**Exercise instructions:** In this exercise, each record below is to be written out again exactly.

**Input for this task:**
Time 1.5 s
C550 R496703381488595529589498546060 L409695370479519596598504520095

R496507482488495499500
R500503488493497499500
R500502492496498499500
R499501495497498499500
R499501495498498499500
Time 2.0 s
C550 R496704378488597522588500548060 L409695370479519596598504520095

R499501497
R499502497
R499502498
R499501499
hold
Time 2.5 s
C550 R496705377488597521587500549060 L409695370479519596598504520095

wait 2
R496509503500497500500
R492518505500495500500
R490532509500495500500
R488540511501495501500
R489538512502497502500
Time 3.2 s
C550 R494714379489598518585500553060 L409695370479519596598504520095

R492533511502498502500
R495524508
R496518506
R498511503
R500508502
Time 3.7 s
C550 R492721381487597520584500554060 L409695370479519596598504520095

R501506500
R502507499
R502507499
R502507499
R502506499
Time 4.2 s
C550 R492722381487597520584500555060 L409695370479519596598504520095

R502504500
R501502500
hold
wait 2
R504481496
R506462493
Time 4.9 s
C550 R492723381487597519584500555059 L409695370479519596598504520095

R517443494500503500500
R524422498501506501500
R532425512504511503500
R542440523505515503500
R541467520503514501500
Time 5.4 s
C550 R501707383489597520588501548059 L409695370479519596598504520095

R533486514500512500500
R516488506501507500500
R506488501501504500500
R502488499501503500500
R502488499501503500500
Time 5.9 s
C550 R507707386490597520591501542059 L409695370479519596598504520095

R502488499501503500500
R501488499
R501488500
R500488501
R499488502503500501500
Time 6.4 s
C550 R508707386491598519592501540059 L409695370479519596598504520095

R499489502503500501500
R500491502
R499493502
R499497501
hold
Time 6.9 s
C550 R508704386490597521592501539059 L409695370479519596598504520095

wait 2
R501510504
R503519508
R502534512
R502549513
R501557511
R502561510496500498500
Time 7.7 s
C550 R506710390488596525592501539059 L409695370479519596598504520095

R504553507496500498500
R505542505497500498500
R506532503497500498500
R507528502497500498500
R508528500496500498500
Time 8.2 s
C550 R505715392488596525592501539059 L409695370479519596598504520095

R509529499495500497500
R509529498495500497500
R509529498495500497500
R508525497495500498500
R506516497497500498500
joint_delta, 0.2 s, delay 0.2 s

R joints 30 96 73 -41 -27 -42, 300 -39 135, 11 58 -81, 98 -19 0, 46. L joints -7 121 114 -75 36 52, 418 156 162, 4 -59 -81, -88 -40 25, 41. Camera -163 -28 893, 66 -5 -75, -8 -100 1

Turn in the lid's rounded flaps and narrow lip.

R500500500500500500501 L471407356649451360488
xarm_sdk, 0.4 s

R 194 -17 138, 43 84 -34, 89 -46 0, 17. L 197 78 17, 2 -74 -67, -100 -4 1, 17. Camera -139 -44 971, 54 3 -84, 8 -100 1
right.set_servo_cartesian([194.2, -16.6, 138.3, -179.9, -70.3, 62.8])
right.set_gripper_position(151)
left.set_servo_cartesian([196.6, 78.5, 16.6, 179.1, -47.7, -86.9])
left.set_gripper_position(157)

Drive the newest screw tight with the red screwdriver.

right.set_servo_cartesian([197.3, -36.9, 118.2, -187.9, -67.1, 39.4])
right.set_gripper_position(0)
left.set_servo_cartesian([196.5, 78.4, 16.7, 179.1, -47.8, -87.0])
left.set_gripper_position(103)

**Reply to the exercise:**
Time 1.5 s
C550 R496703381488595529589498546060 L409695370479519596598504520095

R496507482488495499500
R500503488493497499500
R500502492496498499500
R499501495497498499500
R499501495498498499500
Time 2.0 s
C550 R496704378488597522588500548060 L409695370479519596598504520095

R499501497
R499502497
R499502498
R499501499
hold
Time 2.5 s
C550 R496705377488597521587500549060 L409695370479519596598504520095

wait 2
R496509503500497500500
R492518505500495500500
R490532509500495500500
R488540511501495501500
R489538512502497502500
Time 3.2 s
C550 R494714379489598518585500553060 L409695370479519596598504520095

R492533511502498502500
R495524508
R496518506
R498511503
R500508502
Time 3.7 s
C550 R492721381487597520584500554060 L409695370479519596598504520095

R501506500
R502507499
R502507499
R502507499
R502506499
Time 4.2 s
C550 R492722381487597520584500555060 L409695370479519596598504520095

R502504500
R501502500
hold
wait 2
R504481496
R506462493
Time 4.9 s
C550 R492723381487597519584500555059 L409695370479519596598504520095

R517443494500503500500
R524422498501506501500
R532425512504511503500
R542440523505515503500
R541467520503514501500
Time 5.4 s
C550 R501707383489597520588501548059 L409695370479519596598504520095

R533486514500512500500
R516488506501507500500
R506488501501504500500
R502488499501503500500
R502488499501503500500
Time 5.9 s
C550 R507707386490597520591501542059 L409695370479519596598504520095

R502488499501503500500
R501488499
R501488500
R500488501
R499488502503500501500
Time 6.4 s
C550 R508707386491598519592501540059 L409695370479519596598504520095

R499489502503500501500
R500491502
R499493502
R499497501
hold
Time 6.9 s
C550 R508704386490597521592501539059 L409695370479519596598504520095

wait 2
R501510504
R503519508
R502534512
R502549513
R501557511
R502561510496500498500
Time 7.7 s
C550 R506710390488596525592501539059 L409695370479519596598504520095

R504553507496500498500
R505542505497500498500
R506532503497500498500
R507528502497500498500
R508528500496500498500
Time 8.2 s
C550 R505715392488596525592501539059 L409695370479519596598504520095

R509529499495500497500
R509529498495500497500
R509529498495500497500
R508525497495500498500
R506516497497500498500
joint_delta, 0.2 s, delay 0.2 s

R joints 30 96 73 -41 -27 -42, 300 -39 135, 11 58 -81, 98 -19 0, 46. L joints -7 121 114 -75 36 52, 418 156 162, 4 -59 -81, -88 -40 25, 41. Camera -163 -28 893, 66 -5 -75, -8 -100 1

Turn in the lid's rounded flaps and narrow lip.

R500500500500500500501 L471407356649451360488
xarm_sdk, 0.4 s

R 194 -17 138, 43 84 -34, 89 -46 0, 17. L 197 78 17, 2 -74 -67, -100 -4 1, 17. Camera -139 -44 971, 54 3 -84, 8 -100 1
right.set_servo_cartesian([194.2, -16.6, 138.3, -179.9, -70.3, 62.8])
right.set_gripper_position(151)
left.set_servo_cartesian([196.6, 78.5, 16.6, 179.1, -47.7, -86.9])
left.set_gripper_position(157)

Drive the newest screw tight with the red screwdriver.

right.set_servo_cartesian([197.3, -36.9, 118.2, -187.9, -67.1, 39.4])
right.set_gripper_position(0)
left.set_servo_cartesian([196.5, 78.4, 16.7, 179.1, -47.8, -87.0])
left.set_gripper_position(103)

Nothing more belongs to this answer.